The directionality of scattering in both cases is determined by the polarisation of the incoming electric field vectors.

In both cases the light can either be polarised in a plane perpendicular to the direction of the incoming transverse electromagnetic wave. This defines two directions in space - the direction of the electric field vector and the wave vector of the electromagnetic wave.

For unpolarised light, the electric field vector is still in the plane perpendicular to the wave vector, so there is still one defined direction associated with the incoming radiation, which is perpendicular to the plane of the electric field.

For Rayleigh scattering, the scattering of linearly polarised light is directional in the sense that it has the classical dipole radiation pattern with no radiation emitted along the axis of oscillation, which is the polarisation direction of the incoming wave. For unpolarised light there is no preferred direction of scattering and the scattering particle doesn't care from which direction the wave is coming.

For Mie scattering there is directionality irrespective of whether the incoming light is polarised or not. The directionality is imposed by the boundary conditions of the problem in the same way that Snell's law for transmitted light through an interface is defined by the angle between the normal to the surface (of a particle in this case) and the incident electromagnetic wave direction.
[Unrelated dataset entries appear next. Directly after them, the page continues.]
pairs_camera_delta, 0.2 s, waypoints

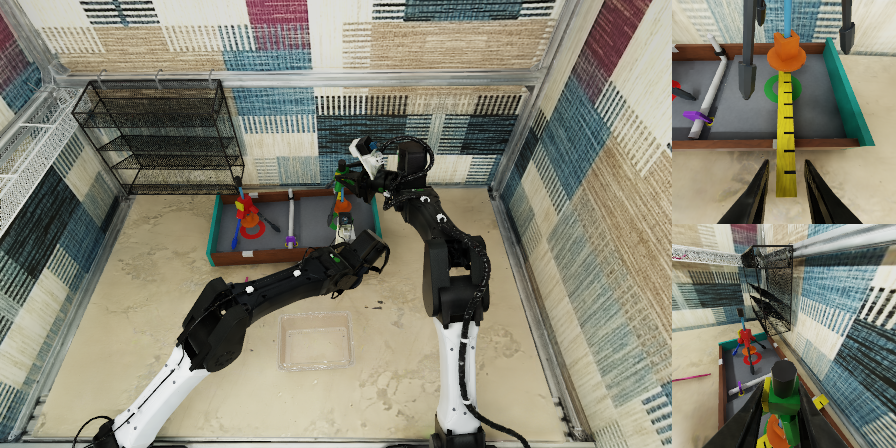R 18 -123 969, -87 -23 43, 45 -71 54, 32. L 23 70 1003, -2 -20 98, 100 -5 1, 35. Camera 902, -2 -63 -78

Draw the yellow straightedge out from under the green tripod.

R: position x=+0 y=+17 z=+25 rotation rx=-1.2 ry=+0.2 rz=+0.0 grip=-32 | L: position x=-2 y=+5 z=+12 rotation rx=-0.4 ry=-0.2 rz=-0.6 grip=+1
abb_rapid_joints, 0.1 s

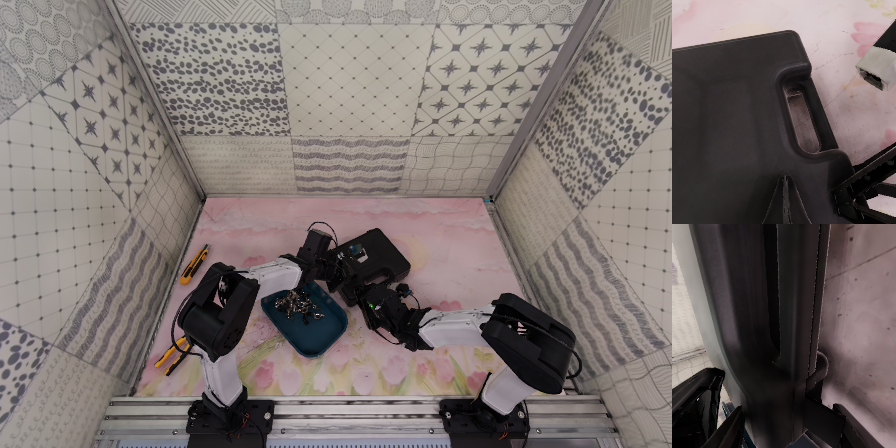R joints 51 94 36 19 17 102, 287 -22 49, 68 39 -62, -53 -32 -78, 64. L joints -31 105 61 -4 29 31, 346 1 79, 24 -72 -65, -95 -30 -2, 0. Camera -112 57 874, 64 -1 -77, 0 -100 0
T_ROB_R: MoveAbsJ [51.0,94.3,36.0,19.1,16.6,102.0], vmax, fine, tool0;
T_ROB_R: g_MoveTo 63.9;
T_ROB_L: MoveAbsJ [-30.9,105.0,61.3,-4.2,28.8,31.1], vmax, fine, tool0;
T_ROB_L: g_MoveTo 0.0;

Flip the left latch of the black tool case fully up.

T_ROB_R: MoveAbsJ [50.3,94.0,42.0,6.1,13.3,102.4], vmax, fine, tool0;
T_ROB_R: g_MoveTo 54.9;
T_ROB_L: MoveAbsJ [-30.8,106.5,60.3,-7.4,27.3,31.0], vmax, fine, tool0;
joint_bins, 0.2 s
The direction of the incident electromagnetic wave is in turn perpendicular to the plane of the electric field.

At a deeper level, I'm sure it is true that the direction of the momentum vector of the consituent photons, which is coincident with the electromagnetic wave direction and with the Poynting vector of the electromagnetic field sets a fundamental axis and direction for the problem, but the concepts of the photon or indeed the Poynting vector are not needed to predict the scattering properties.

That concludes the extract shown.